I'll say it like I've said it dozens of times before: I'll never understand the forgiveness of Cleveland sports fans.

The Browns jump off a high bridge every fall, and we are right there with an air cushion and supportive pat on the back.

The Indians and Cavaliers scrimp and save with the best of intentions, and might even put the semblance of a competitive team on the playing surface, and the instant they do something short of landing a superstar, we are right there to chastise them and mock their management.

This year is no exception.

While the Browns prepare to bend over and take it hard in the posterior once again, the Cavaliers have quietly pieced together a solid offseason that should make this team noticeably improved over last year.

The Cavs reward? To have a myriad of journalists, bloggers and barroom pulpit bangers carry on about what a disaster their backcourt is.

Excuse me, what team was it that made it to the second round of the playoffs a year ago? I don't remember it being the Browns.

But the Cavs, just like their Gateway complex-mates, always have their shortcomings magnified and their successes contorted as questionable moves at best, outright failures at worst.

All this while the orange and brown clown car down on the lakefront is constantly genuflected toward like some great symbol of Cleveland sports.

The same people who deride David Wesley as too old, Eric Snow as old and untalented, Damon Jones as a catch-and-shoot stiff, Shannon Brown as too young, Larry Hughes as too fragile, Drew Gooden as too airheaded, Zydrunas Ilgauskas as a big, white Euro-stiff and Anderson Varejao as all hair, no game are the same people who honestly, in their heart of hearts, believed that the signings of Joe Jurevicius, LeCharles Bentley and the drafting of Charlie Frye were going to signal a new era of Browns dominance.

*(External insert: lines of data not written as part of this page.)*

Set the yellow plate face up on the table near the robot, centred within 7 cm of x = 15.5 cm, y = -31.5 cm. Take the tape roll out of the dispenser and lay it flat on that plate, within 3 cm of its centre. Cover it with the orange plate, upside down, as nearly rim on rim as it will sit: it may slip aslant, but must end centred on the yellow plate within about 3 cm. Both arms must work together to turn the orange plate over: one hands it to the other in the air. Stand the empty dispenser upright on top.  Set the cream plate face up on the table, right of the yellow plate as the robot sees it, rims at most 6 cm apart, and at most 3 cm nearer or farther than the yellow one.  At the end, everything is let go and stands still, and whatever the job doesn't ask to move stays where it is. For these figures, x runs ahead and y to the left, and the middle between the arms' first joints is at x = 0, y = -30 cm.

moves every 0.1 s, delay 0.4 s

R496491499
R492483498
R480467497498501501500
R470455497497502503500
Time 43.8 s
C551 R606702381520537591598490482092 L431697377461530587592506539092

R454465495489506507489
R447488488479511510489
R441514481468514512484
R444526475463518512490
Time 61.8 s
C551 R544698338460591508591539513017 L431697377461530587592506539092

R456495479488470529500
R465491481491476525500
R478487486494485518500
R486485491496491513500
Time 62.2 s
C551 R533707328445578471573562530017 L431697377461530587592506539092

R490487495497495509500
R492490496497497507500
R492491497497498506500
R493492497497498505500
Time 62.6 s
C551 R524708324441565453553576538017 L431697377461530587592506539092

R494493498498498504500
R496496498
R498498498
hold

My message to all Cleveland sports fans: get your heads out of your orange and brown butts and realize where your bread is buttered.

The Browns are nowheresville. They aren't going up the standings anytime soon. They have no star players. They have a coaching staff with very shaky game-planning skills. They have a roster of players who can't stay healthy. If you keep expecting them to win, you will go to bed most Sundays with a throbbing headache and wake up Monday morning with a hangover. That's a fact of life. You'd better start repeating it until you believe it.

The Cavs are the team with the superstar. The Cavs are the team that won a playoff series. The Cavs are the team that got their superstar inked to a contract extension this summer. The Cavs are the team that got their starting power forward wrapped up below market value last month. If any team in this town makes a move, the Cavs are the team that deserves to be lauded, not needled.

The Cavs have faults, sure. They don't have the perfect backcourt. But having a glut of guards is not a signal that Danny Ferry doesn't know what he's doing. On the contrary, with the contracts of Wesley, Sasha Pavlovic, Eddie Basden and Stephen Graham set to partially or totally expire within the next year, it's a sign Ferry is indeed doing things right.

Signing declining players like Jurevicius and Ted Washington to multiyear deals, now that's what deserves to be greeted with folded arms and a stern glare.